Section 1 Scope of application

(1) For the business relationship between us (PX Consulting GmbH – hereinafter: PX) and you (customer), the following General Terms and Conditions shall apply
exclusively in the version valid at the time of contract conclusion. PX and the
customer are hereinafter also referred to collectively as “the parties”.

(2) Deviating general terms and conditions of the customer shall not be recognised
by us, unless we expressly agree to their validity.

(3) The priority of any individual agreement remains unaffected.

(4) We conclude contracts exclusively with entrepreneurs within the meaning of
Section 14 German Civil Code (BGB). An entrepreneur is any natural or legal
entity or partnership with the requisite legal capacity that, when concluding
the contract, is exercising his commercial or independent professional
activity.

Section 2 Services of PX

(1) The services owed by PX result from the offer, which constitutes the
performance specification, and are rendered in accordance with the generally
recognised rules of technology provided.

(2) PX grants the customer a right to the work results subject to the full payment
of the agreed remuneration, without limitation in terms of space, time and
content, and transferable for all types of use. 

(3) PX is entitled to use third-party and open source software components in the
provision of services. Insofar as such components are used, the relevant open
source licence conditions or the licence conditions of the third-party supplier
shall apply exclusively. Insofar as PX becomes a contractual partner of a
third-party provider within the scope of the provision of services, PX will
transfer the rights and obligations arising from the contractual relationship
with the third-party provider to the customer upon termination of the business
relationship between PX and the customer – insofar as this is possible and
necessary – with the latter’s consent. 

Section 3 Cooperation obligations of the customer

(1) Insofar as PX is commissioned with the adaptation of third-party software, the
customer shall ensure that PX is given access to the relevant interfaces and
parts of the programme – including the source code where necessary – and that
corresponding rights of use are available. If a claim is asserted against PX by
a rights holder in this context, the customer shall indemnify PX in full upon
first request.

(2) The customer shall regularly (at least once a year) conduct audits and pentests
with regard to the IT security of its systems, including the work results of PX.

(3) PX has the right to name the customer as a reference. 

Section 4 Liability

(1) Claims of the customer for damages are hereby excluded. Excluded therefrom are
claims for damages by the customer arising from injury to life, limb or health
or from a breach of essential contractual obligations (so-called “cardinal
obligations”), as well as liability for other instances of damage based on an
intentional or grossly negligent breach of duty by PX, its legal
representatives or vicarious agents. Essential contractual obligations are
those whose fulfilment is necessary to achieve the objective of the contract.

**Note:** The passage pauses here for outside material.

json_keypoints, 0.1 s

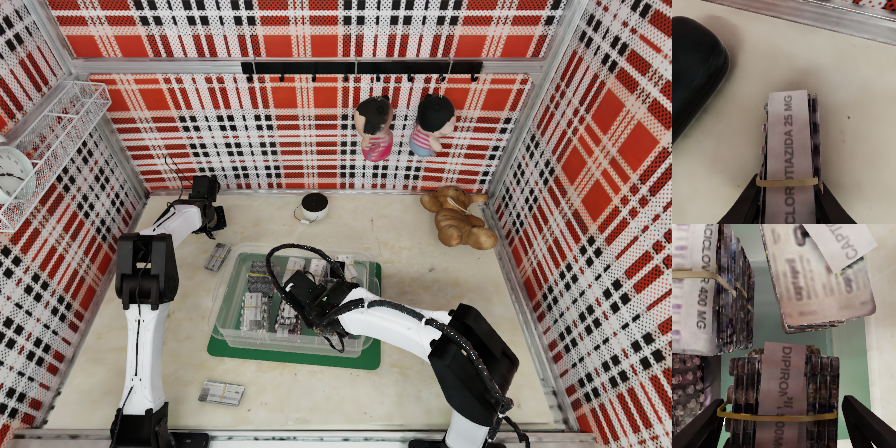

(2) In the event of a breach of essential contractual obligations, PX shall only be
liable for the foreseeable damage typical for the contract if such damage was
caused by simple negligence, unless the customer’s claims for damages arise
from injury to life, limb or health.

(3) The restrictions of Sub-Sections 1 and 2 shall also apply in favour of PX’s
legal representatives and vicarious agents if claims are asserted directly
against them.

(4) The limitations of liability resulting from Sub-Sections 1 and 2 do not apply
insofar as PX has fraudulently concealed a defect, or has assumed a guarantee
for the quality of a work product. The same applies insofar as PX and the
customer have reached an agreement on the quality of the work results. The
provisions of the German Product Liability Act shall remain unaffected.

Section 5 Confidentiality

(1) “Confidential information” denotes all information and documents of the
respective other party which are marked as confidential, or are to be regarded
as confidential from the respective circumstances, in particular, information
on operational processes, business relations and know-how.

(2) The parties shall maintain confidentiality regarding such confidential
information. This obligation shall continue for a period of two years after
termination of the contract.

(3) Such confidential information shall be exempt from this obligation in those
circumstances where

a) it was demonstrably already known to the recipient at the time of the
conclusion of the contract or subsequently became known from a third party,
without thereby violating a confidentiality agreement, statutory regulations or
official orders;

b) it was public knowledge at the time of the conclusion of the contract or was
made public thereafter, insofar as this is not based on a breach of this
contract;

(c) it was required to be disclosed by law or by order of a court or public
authority. To the extent permissible (and possible), the recipient obliged to
disclose said information shall inform the other party in advance, and provide
it with the opportunity to oppose the disclosure.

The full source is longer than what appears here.